We no longer have a culture of saving, so this coupled with a requirement of a minimum of 10% deposits for mortgages means no new housebuying.

Our budget deficit is big. This is the difference between what the government takes in tax and what it spends every year. Unfortunately, if we spend less, we take less. This works for two reasons:

The state — This is big. But all the actual work is done by private companies who pay tax and their employees who pay tax. So when the government talks of huge inefficiencies in the NHS for example, what they really mean is the parts that they haven’t privatised yet. Which is pretty much direct healthcare and not actually very inefficient at all. Most of the money is wasted paying private companies for services, the biggest of these being the PFI scheme, launched under the previous Tory government and ringfenced for 20+ years for each hospital built. Trusts have no choice but to pay that money and are finding it’s coming at the expense of nurses.

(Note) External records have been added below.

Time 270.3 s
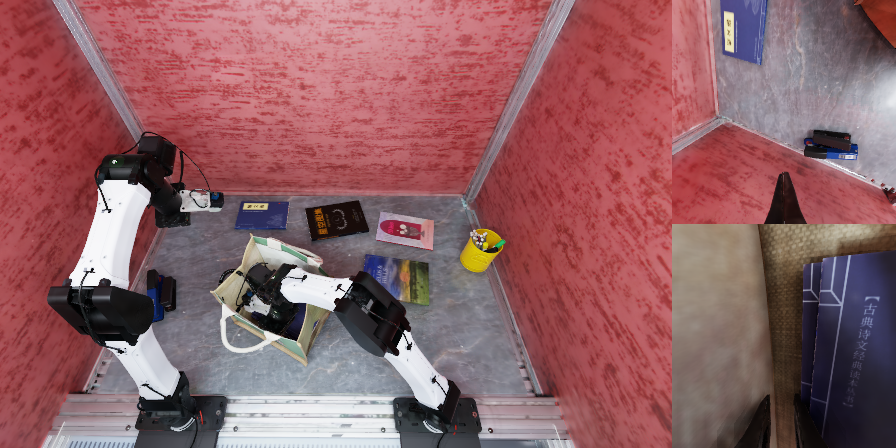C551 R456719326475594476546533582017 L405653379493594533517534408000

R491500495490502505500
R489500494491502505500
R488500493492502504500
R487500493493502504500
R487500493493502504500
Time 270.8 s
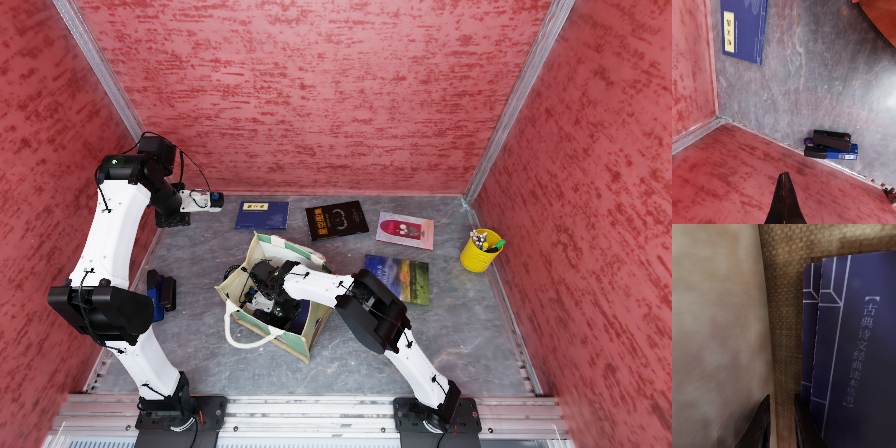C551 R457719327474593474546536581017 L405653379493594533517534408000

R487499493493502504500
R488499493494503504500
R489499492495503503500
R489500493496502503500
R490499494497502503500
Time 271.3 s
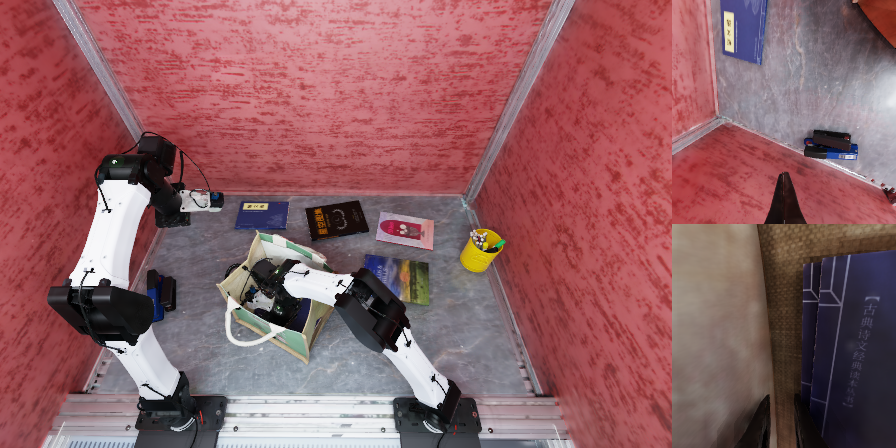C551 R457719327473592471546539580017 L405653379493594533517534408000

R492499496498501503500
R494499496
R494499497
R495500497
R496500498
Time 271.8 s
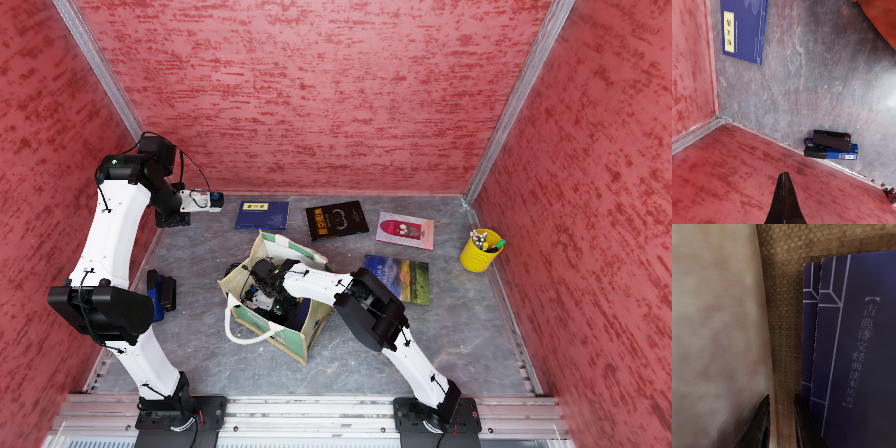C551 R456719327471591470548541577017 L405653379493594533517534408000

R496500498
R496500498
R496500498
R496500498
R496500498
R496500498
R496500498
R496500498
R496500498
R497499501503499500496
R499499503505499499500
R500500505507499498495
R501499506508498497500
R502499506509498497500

Because almost all the publically funded/owned utilities and services have now been sold off, there’s no way to buy ourselves out of this one. What’s left isn’t truly public as often it’s made up of private companies doing the work. So the government scraps a wasteful IT scheme, fair enough, it saves us money, right? But how much money exactly, given this money was going to a private company that pays tax and its employees who also pay tax.

The government is I hope working this out. Every time they make a cut they lessen their revenue by a %age of that cut.

We cannot afford another banking crash, yet we’re headed that way.